The surfaces 24a and 24c of the bearing groove 24, as well as the surfaces 26a and 26c of the bearing groove 26, have an angular profile approximately greater than 90 °. These grooves may include reinforcements (not shown), preferably formed by a replaceable element of a high-strength material such as, for example, an adhesive tape placed in an angle profile.

The projection 34 which extends the lower surface 14 on the side of the supporting edge 20 comprises an extreme edge 36 obliquely with respect to the lower surface 14 and to the surface 24d, the latter two surfaces being mutually parallel. Thus, the projection 34 is delimited by two parallel surfaces, i.e., a lower surface 14 and an upper surface 24d and by one end edge 36 which forms a continuous edge extending parallel to the direction of the flange edges 20 and 22.

On the opposite side, the floor filler is bounded by a sloping edge 38 also sloped and adapted to meet the edge edge 36 of the adjacent ceiling filler, as shown in Fig. 6.

The floor fillers 10 according to the invention are intended to be placed between two beams 40, only one of which is shown in Fig. 6, placed horizontally and parallel to each other, at a predetermined interaxial distance. These beams are generally made of reinforced or prestressed concrete. The beam 40 has an inverted T-shaped cross-section and comprises a generally vertical web 42 and a generally horizontal crossbar 44 forming two opposing projections 46. When two floor fillers are placed in place on both sides of the beam (Fig. 6), their respective bearing edges 20, 22 rest on two projections of the beam 40, the projection 34 of one of the floor fillings extends under the crossbar 44 of this beam, abutting its edge 36 against the edge 38 of the adjacent ceiling filler. Thus, two floor fillers cover part of the beam, leaving its upper part free for further pouring with concrete. This top part of the beam will then be surrounded by concrete, thus providing a final bond between the beam and the concrete slab.

PL 210 196 B1

According to the invention, the top surface 12 delimits a series of ribs 48 which run parallel to each other and parallel to the end plates 16 and 18. These ribs are formed over the entire top surface 12 and at the bearing edges 20 and 22. Each of the ribs 48 includes a central portion 50 formed on the central portion 28 of the top surface and extended on both sides by two inclined end portions 52, 55, formed on the two supporting edges, respectively, and in particular on the inclined portions 30 and 32 of the top surface.

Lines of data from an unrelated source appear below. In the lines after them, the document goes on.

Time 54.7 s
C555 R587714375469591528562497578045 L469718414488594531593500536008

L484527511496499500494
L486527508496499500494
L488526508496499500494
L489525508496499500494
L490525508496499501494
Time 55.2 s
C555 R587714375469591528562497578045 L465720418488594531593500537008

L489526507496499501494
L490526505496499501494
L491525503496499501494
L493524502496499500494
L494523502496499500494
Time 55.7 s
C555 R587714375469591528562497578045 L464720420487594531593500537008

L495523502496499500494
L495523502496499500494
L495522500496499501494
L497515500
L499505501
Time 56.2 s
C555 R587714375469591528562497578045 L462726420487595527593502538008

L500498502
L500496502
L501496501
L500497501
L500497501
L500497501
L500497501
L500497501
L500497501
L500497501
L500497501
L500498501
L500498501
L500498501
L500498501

The ribs 48 are rectangular or approximately trapezoidal in shape (FIG. 5) and alternate with grooves 56 of analogous shape. The presence of these ribs allows the thickness of the concrete to be reduced to a minimum, which will then be poured onto the ceiling filling placed between the beams. This ribbing makes it possible to minimize the thickness of the concrete on the ribs to the order of 40 millimeters. This solution leads to the lowest concrete consumption while maintaining an inertia equivalent to that of a concrete slab with a constant thickness of 50 mm. In addition, this solution allows to increase the mechanical strength of the ceiling filling, ensuring greater safety for workers.

The body of the floor filler is hollow due to the presence of recesses having a profile of a selected shape, which open out in the first end plate 16 (Figs. 1 and 3) and are closed by the second end plate 18 (Figs. 2 and 4). Thus, blind recesses are made, as is also seen in Fig. 5.

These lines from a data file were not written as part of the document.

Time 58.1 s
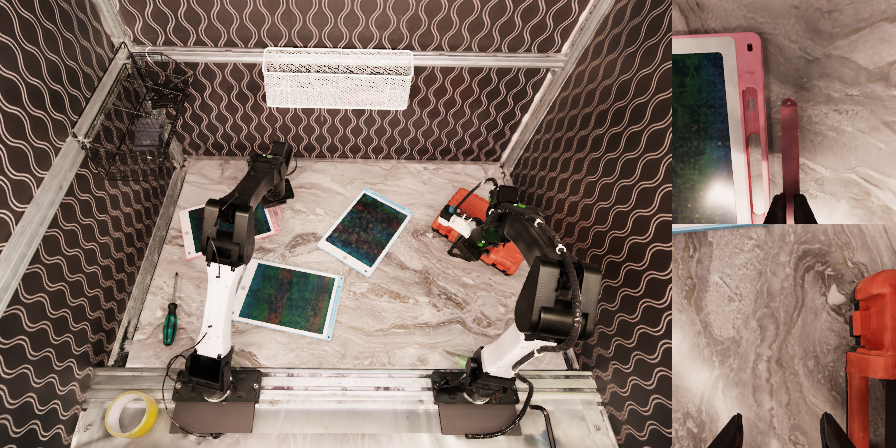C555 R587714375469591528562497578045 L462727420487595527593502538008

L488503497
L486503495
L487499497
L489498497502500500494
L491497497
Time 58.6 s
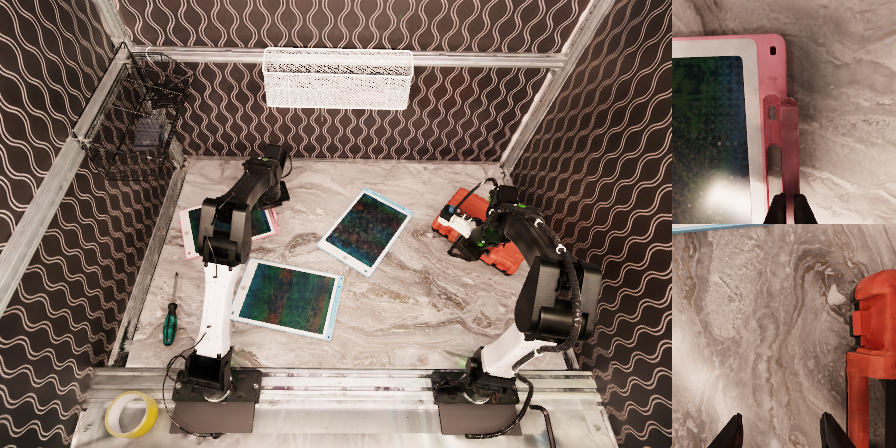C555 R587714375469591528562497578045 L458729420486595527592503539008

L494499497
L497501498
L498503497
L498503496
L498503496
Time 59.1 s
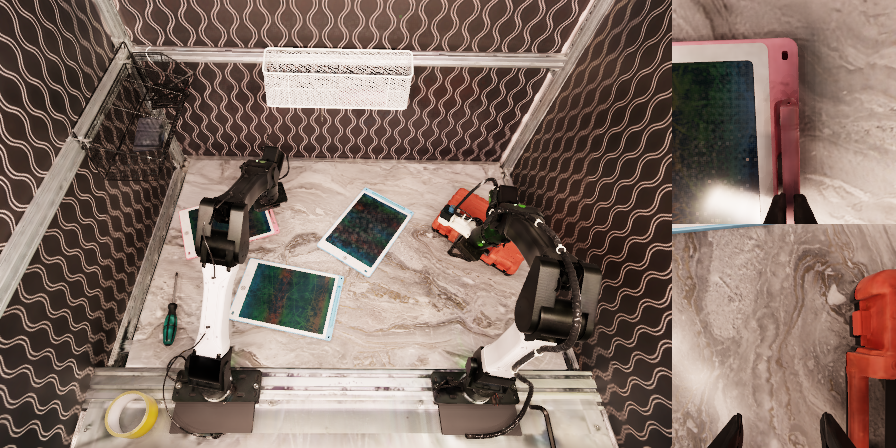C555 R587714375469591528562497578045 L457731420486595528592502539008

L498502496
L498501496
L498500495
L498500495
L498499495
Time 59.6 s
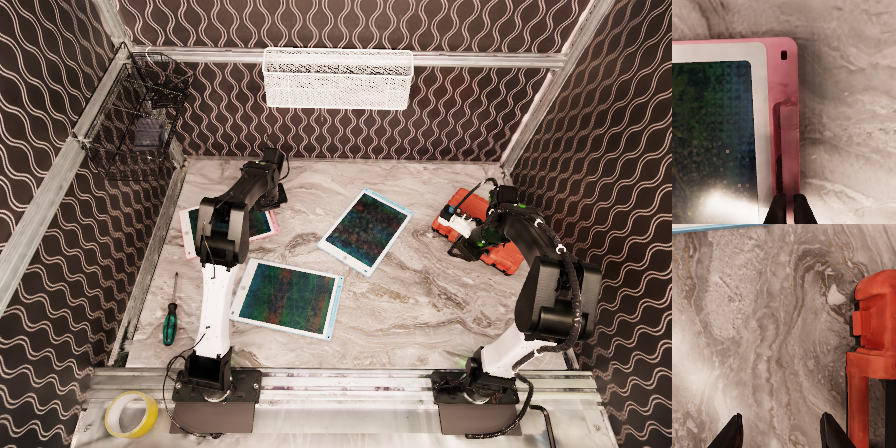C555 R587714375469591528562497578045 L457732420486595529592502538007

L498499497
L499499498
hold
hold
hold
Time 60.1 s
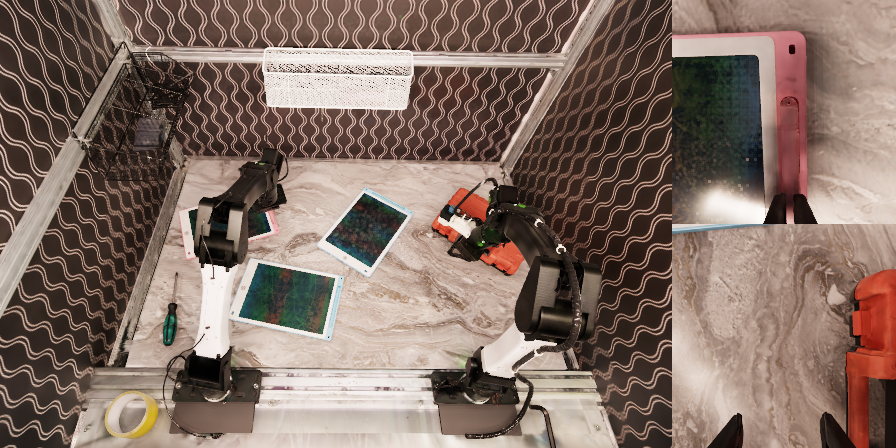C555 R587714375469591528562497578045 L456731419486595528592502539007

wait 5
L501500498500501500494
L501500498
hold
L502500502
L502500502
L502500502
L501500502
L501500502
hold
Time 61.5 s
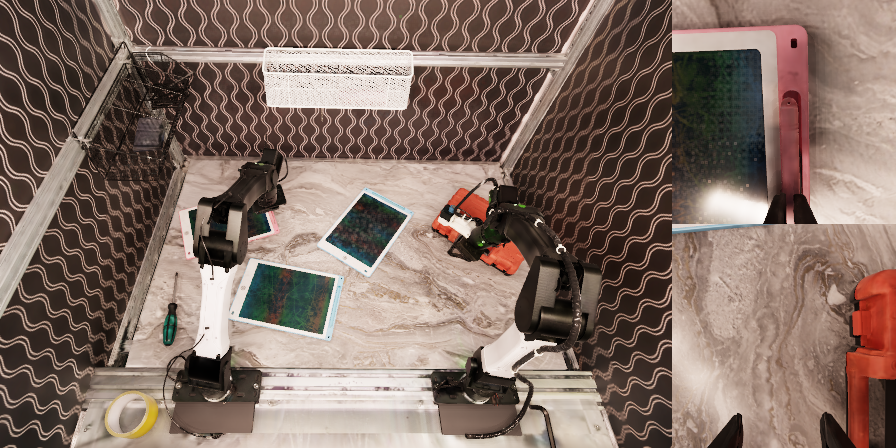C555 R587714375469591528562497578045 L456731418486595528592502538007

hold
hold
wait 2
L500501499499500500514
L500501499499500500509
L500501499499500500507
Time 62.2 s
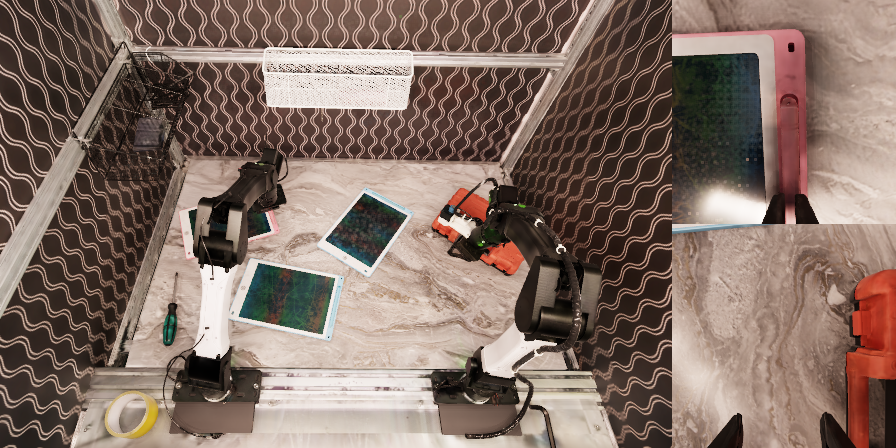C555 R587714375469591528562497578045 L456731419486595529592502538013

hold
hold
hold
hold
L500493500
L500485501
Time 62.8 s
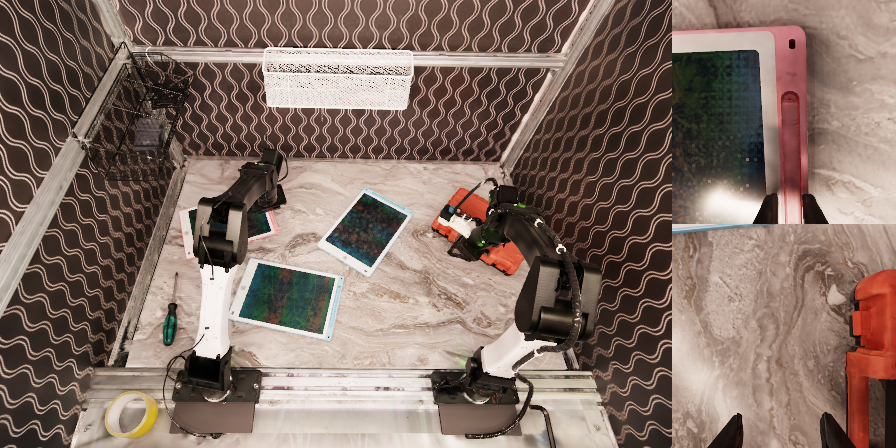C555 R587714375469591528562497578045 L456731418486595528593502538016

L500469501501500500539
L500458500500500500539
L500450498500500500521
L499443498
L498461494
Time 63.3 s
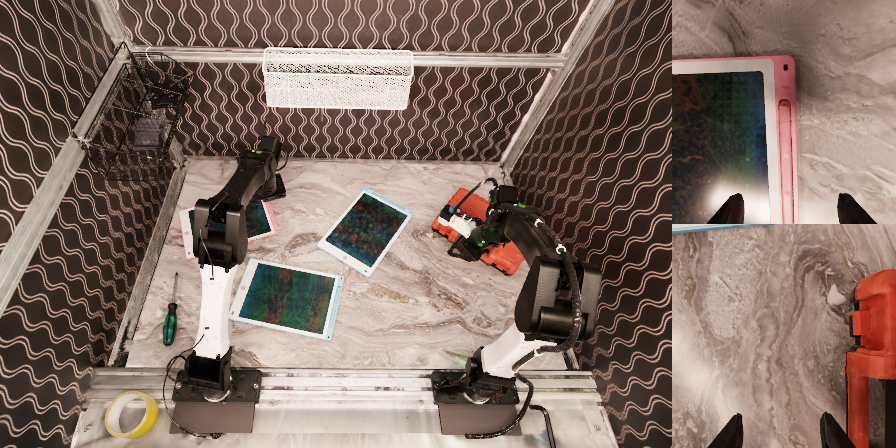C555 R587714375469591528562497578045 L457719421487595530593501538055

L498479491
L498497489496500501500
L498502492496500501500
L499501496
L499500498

The end plate 16 (Figs. 1, 3 and 5) includes a recess 58, and the end plate 18 includes an extension 60 in a complementary shape to form the female and male elements, respectively. The presence of these elements serves two main purposes: to establish an effective connection between two successive floor fillers, and to provide support on three sides for the floor fillings at the end of the span. These two points make it possible to significantly improve the strength of the floor filling for personnel moving around the construction site, completely reducing the "edge effect".

The recesses are arranged in three mutually parallel rows, and parallel to the general direction of the top surface 12 and the bottom surface 14. The recesses include an intermediate series of recesses 62, called demodulation recesses (see Fig. 3), and in this embodiment there are four recesses that are are generally rectangular in shape, delimited by an upper surface 64, a lower surface 66, and two side surfaces 68 and 70. As can be seen, the upper surface 64 of each cavity extends practically extending the surface 24a and 26a of the support grooves, while the lower surface 66 of the cavity is situated it is practically on the same level as the projection area 24d. Moreover, the side surfaces 68 and 70 are practically parallel to the surfaces 24c and 26c of the load-bearing grooves, as will be shown below, this solution allows, by one suitable cutting of the floor filler, to recreate other load-bearing grooves when the ceiling filler has to be placed either between two short wheelbase beams, or between the beam and other load-bearing element.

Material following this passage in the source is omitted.